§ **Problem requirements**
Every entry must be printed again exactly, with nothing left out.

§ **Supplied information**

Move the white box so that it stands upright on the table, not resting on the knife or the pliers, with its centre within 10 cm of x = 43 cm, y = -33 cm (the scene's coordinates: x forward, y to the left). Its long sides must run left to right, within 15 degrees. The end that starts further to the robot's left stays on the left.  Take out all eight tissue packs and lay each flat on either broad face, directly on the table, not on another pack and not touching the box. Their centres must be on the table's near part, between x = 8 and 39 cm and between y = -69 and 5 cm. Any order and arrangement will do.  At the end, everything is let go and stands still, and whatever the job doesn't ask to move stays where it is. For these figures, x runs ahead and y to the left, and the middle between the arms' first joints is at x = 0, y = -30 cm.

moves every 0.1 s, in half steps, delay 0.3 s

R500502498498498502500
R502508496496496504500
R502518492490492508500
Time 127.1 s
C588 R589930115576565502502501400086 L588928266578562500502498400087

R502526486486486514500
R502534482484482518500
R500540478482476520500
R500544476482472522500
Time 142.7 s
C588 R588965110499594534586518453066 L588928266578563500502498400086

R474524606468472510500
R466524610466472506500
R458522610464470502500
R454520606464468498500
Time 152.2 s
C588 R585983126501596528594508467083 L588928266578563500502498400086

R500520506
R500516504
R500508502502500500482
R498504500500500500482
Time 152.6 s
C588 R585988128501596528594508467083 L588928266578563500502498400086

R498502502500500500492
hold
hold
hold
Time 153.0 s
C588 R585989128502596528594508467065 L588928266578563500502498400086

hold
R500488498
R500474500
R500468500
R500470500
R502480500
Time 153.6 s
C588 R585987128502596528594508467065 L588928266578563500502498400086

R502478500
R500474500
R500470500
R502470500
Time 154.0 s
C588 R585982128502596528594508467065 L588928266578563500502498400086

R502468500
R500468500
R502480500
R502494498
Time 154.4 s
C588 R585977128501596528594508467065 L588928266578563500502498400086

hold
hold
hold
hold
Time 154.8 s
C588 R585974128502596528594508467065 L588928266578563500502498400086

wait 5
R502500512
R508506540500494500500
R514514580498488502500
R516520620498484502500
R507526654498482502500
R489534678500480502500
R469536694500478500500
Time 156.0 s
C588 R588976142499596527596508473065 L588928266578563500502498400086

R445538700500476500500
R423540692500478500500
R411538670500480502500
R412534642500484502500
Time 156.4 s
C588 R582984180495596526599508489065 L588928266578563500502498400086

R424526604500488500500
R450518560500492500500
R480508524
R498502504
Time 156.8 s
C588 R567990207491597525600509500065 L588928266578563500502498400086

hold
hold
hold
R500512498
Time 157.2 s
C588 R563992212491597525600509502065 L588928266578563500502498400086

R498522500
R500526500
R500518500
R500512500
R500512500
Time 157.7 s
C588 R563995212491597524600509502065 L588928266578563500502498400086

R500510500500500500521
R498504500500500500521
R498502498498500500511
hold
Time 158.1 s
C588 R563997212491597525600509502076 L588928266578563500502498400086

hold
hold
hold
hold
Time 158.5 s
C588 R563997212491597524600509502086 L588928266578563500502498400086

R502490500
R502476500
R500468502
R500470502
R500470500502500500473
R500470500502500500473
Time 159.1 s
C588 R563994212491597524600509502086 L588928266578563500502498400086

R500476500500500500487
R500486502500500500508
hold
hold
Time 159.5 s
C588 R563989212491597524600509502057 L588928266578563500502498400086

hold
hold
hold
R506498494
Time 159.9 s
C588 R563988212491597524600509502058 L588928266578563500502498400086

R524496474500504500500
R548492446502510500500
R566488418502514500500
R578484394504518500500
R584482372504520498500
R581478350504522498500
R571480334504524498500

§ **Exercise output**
Move the white box so that it stands upright on the table, not resting on the knife or the pliers, with its centre within 10 cm of x = 43 cm, y = -33 cm (the scene's coordinates: x forward, y to the left). Its long sides must run left to right, within 15 degrees. The end that starts further to the robot's left stays on the left.  Take out all eight tissue packs and lay each flat on either broad face, directly on the table, not on another pack and not touching the box. Their centres must be on the table's near part, between x = 8 and 39 cm and between y = -69 and 5 cm. Any order and arrangement will do.  At the end, everything is let go and stands still, and whatever the job doesn't ask to move stays where it is. For these figures, x runs ahead and y to the left, and the middle between the arms' first joints is at x = 0, y = -30 cm.

moves every 0.1 s, in half steps, delay 0.3 s

R500502498498498502500
R502508496496496504500
R502518492490492508500
Time 127.1 s
C588 R589930115576565502502501400086 L588928266578562500502498400087

R502526486486486514500
R502534482484482518500
R500540478482476520500
R500544476482472522500
Time 142.7 s
C588 R588965110499594534586518453066 L588928266578563500502498400086

R474524606468472510500
R466524610466472506500
R458522610464470502500
R454520606464468498500
Time 152.2 s
C588 R585983126501596528594508467083 L588928266578563500502498400086

R500520506
R500516504
R500508502502500500482
R498504500500500500482
Time 152.6 s
C588 R585988128501596528594508467083 L588928266578563500502498400086

R498502502500500500492
hold
hold
hold
Time 153.0 s
C588 R585989128502596528594508467065 L588928266578563500502498400086

hold
R500488498
R500474500
R500468500
R500470500
R502480500
Time 153.6 s
C588 R585987128502596528594508467065 L588928266578563500502498400086

R502478500
R500474500
R500470500
R502470500
Time 154.0 s
C588 R585982128502596528594508467065 L588928266578563500502498400086

R502468500
R500468500
R502480500
R502494498
Time 154.4 s
C588 R585977128501596528594508467065 L588928266578563500502498400086

hold
hold
hold
hold
Time 154.8 s
C588 R585974128502596528594508467065 L588928266578563500502498400086

wait 5
R502500512
R508506540500494500500
R514514580498488502500
R516520620498484502500
R507526654498482502500
R489534678500480502500
R469536694500478500500
Time 156.0 s
C588 R588976142499596527596508473065 L588928266578563500502498400086

R445538700500476500500
R423540692500478500500
R411538670500480502500
R412534642500484502500
Time 156.4 s
C588 R582984180495596526599508489065 L588928266578563500502498400086

R424526604500488500500
R450518560500492500500
R480508524
R498502504
Time 156.8 s
C588 R567990207491597525600509500065 L588928266578563500502498400086

hold
hold
hold
R500512498
Time 157.2 s
C588 R563992212491597525600509502065 L588928266578563500502498400086

R498522500
R500526500
R500518500
R500512500
R500512500
Time 157.7 s
C588 R563995212491597524600509502065 L588928266578563500502498400086

R500510500500500500521
R498504500500500500521
R498502498498500500511
hold
Time 158.1 s
C588 R563997212491597525600509502076 L588928266578563500502498400086

hold
hold
hold
hold
Time 158.5 s
C588 R563997212491597524600509502086 L588928266578563500502498400086

R502490500
R502476500
R500468502
R500470502
R500470500502500500473
R500470500502500500473
Time 159.1 s
C588 R563994212491597524600509502086 L588928266578563500502498400086

R500476500500500500487
R500486502500500500508
hold
hold
Time 159.5 s
C588 R563989212491597524600509502057 L588928266578563500502498400086

hold
hold
hold
R506498494
Time 159.9 s
C588 R563988212491597524600509502058 L588928266578563500502498400086

R524496474500504500500
R548492446502510500500
R566488418502514500500
R578484394504518500500
R584482372504520498500
R581478350504522498500
R571480334504524498500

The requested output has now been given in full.